El carro de Iorax era magnífico. Relucía como el utilizado por el dios del sol para elevar cada mañana el astro de fuego sobre el horizonte. Sus caballos lucían bocados y arneses de exquisito diseño, en consonancia con el casco y la coraza, complementos del aristocrático atuendo del epirota. Pretendía impresionar con cada detalle al joven Androcles, que disponía únicamente de un carro sin llantas, perteneciente a un conocido de Dión, y de su maña manejando las riendas de sus dos uncidos corceles de pelaje rubio oscuro.
Un adolescente hizo sonar su trompeta de bronce cuando los dos participantes estuvieron situados en la línea de salida. El relinchar de los équidos y el traquear de las ruedas de los carros inundaban el aire. Un grito de Iorax acalló al público. Los temores de Androcles, adormecidos por aquel estrépito, regresaron a él devolviéndole a la cruda realidad. Hizo restallar el látigo para azuzar a los caballos y tiró violentamente de las riendas. Iorax había arrancado con ventaja y debía espabilar si no quería quedar derrotado antes de empezar siquiera.
El público aplaudía con pasión al invicto campeón mientras el pobre Androcles quedaba cada vez más rezagado. El polvo se pegaba a su rostro como una maldición y el viento volvía contra él sus encrespados cabellos. Todo intento de ganar parecía inútil. Tarante, Licandro, Timón y Dión, intentaban apartar la vista de la pista para no ver a su amigo perder la apuesta, o lo que era peor, la propia vida.
—No debiste de darle el visto bueno —se lamentó Licandro, tapándose los ojos—. ¡Ese tipo es una bestia! Androcles tendrá suerte si no termina enredado en las riendas, arrastrado hasta quedar despedazado.

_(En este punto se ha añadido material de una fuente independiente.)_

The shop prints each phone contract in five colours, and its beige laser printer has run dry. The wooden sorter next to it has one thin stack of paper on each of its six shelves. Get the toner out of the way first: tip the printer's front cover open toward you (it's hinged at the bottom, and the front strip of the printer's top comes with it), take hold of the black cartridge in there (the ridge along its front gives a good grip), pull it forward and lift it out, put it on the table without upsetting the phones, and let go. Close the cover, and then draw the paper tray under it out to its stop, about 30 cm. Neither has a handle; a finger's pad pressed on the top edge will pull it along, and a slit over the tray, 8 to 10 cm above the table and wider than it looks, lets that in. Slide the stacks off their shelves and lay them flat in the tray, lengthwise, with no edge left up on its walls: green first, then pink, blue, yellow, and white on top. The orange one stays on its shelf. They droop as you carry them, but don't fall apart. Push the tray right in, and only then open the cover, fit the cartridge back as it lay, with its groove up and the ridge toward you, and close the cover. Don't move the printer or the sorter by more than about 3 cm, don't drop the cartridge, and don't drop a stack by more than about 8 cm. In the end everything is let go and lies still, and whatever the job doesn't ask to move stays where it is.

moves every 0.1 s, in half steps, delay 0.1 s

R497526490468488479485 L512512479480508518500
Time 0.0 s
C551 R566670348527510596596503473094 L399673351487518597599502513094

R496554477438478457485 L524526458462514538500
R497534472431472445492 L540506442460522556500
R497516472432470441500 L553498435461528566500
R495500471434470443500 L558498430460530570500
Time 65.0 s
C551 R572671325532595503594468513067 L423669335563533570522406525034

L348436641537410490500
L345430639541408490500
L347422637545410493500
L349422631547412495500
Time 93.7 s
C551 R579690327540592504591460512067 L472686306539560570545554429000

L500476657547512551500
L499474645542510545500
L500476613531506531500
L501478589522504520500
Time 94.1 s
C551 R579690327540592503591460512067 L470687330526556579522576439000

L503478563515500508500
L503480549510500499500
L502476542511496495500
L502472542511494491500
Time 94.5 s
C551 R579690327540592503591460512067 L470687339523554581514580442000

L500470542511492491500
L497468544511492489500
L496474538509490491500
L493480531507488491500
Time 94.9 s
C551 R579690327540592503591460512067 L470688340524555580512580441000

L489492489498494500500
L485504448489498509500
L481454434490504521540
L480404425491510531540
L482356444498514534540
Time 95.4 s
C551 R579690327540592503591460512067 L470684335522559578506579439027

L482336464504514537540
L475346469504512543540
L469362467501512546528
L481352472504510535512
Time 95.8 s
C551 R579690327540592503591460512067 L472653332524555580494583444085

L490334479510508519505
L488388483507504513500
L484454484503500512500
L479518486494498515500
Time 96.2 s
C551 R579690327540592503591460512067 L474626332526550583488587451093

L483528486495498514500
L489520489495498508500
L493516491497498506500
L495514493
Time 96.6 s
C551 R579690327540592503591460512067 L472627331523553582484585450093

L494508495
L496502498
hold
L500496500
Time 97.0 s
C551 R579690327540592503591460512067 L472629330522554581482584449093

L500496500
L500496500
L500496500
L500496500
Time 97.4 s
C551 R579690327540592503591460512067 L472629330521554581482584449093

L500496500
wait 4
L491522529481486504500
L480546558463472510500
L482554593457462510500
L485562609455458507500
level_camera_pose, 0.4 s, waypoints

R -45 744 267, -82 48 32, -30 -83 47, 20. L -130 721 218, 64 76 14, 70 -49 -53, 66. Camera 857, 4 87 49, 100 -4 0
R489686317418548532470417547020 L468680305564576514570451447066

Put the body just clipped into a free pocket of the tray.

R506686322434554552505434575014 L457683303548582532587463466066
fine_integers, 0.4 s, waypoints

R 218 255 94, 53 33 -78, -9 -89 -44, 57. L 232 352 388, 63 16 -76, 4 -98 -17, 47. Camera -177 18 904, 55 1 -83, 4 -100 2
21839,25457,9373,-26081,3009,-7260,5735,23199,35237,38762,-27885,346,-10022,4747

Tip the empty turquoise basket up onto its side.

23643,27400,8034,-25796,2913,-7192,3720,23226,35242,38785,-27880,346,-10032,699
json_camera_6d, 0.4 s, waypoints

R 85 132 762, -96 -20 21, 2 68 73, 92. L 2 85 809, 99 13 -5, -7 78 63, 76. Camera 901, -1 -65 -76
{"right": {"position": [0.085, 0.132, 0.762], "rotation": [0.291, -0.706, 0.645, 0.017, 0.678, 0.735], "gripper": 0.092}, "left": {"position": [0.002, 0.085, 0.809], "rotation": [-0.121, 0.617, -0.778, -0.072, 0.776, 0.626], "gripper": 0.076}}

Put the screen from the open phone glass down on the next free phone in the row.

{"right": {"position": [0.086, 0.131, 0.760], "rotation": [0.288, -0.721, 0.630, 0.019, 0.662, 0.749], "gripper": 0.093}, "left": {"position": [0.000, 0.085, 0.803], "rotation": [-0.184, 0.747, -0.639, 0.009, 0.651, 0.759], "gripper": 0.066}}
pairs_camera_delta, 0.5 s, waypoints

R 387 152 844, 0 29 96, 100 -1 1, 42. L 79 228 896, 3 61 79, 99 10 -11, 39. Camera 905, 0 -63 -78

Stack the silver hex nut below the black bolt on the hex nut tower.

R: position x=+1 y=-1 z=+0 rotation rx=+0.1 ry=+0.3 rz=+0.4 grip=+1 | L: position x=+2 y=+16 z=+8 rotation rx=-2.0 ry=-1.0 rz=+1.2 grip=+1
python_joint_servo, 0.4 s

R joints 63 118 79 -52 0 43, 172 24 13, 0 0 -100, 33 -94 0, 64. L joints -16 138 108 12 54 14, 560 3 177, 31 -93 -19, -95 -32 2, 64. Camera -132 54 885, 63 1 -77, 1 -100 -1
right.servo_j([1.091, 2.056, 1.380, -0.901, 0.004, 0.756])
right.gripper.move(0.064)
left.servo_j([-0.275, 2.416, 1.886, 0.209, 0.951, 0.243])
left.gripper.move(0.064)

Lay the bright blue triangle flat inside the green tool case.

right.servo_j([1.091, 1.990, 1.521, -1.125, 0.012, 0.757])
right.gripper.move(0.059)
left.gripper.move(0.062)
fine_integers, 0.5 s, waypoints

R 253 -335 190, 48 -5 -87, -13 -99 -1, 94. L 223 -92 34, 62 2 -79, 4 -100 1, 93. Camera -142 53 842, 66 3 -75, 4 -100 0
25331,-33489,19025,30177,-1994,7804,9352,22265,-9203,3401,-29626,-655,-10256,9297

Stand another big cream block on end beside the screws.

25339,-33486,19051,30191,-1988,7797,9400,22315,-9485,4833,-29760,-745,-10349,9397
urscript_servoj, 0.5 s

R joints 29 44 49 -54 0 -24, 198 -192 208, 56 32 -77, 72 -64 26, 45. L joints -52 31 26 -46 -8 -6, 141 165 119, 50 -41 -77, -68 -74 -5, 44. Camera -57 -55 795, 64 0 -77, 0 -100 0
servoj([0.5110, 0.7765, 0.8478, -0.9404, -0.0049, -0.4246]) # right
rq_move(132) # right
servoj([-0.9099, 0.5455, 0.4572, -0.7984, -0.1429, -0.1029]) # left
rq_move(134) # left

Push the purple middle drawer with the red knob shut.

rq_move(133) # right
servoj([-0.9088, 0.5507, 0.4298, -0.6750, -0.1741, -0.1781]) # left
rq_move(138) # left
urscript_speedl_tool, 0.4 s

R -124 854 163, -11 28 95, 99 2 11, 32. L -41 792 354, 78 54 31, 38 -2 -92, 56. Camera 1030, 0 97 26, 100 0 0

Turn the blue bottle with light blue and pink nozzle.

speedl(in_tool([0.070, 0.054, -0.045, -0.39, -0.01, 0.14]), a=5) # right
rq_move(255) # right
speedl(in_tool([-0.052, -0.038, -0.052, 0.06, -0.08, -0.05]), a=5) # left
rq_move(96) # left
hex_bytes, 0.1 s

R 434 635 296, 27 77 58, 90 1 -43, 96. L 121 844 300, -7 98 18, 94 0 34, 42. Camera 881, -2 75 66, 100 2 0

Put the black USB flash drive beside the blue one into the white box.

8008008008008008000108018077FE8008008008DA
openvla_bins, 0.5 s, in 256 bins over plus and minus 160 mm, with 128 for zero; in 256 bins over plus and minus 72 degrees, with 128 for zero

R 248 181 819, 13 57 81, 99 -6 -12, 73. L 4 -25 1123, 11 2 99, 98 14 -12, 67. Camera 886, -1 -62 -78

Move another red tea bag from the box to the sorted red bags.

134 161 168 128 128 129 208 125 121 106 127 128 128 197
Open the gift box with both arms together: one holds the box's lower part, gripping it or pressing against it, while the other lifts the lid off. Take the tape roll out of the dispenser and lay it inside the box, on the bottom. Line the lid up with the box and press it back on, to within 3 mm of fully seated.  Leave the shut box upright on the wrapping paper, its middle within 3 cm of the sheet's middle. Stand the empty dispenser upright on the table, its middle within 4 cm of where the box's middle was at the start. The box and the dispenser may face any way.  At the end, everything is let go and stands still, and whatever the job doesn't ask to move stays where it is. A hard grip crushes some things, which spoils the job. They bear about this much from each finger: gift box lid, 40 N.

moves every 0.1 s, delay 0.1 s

Tarante propinó un golpe seco en la cabeza de Licandro y le reprochó ser pájaro de mal agüero, pero justo antes de que se iniciara una disputa entre ellos, los gritos del público bajaron de tono, y para su sorpresa, ya no era Iorax quien recibía los vítores, sino que era Androcles quien acaparaba toda la atención. El deslenguado forastero se hallaba de pie en el pescante de su vehículo gobernándolo en perfecta simbiosis; a la hora de la verdad, la tenacidad del muchacho había dado sus frutos, porque el carro de doble baranda de Iorax había resultado herido de muerte al chocar una de las ruedas con un pedrusco, que había provocado la rotura del eje, el vuelco de la biga, y la precipitación a tierra de conductor y caballos a media vuelta de la meta. Ante el asombro de la multitud y de sus propios compañeros, Androcles cruzó como si tal cosa la señal de llegada, se apeó de un salto de la tartana prestada y su grito de júbilo al saberse ganador hizo retumbar el suelo bajo sus pies. La gente, contagiada por su entusiasmo, festejó a su vez la victoria con una gran ovación.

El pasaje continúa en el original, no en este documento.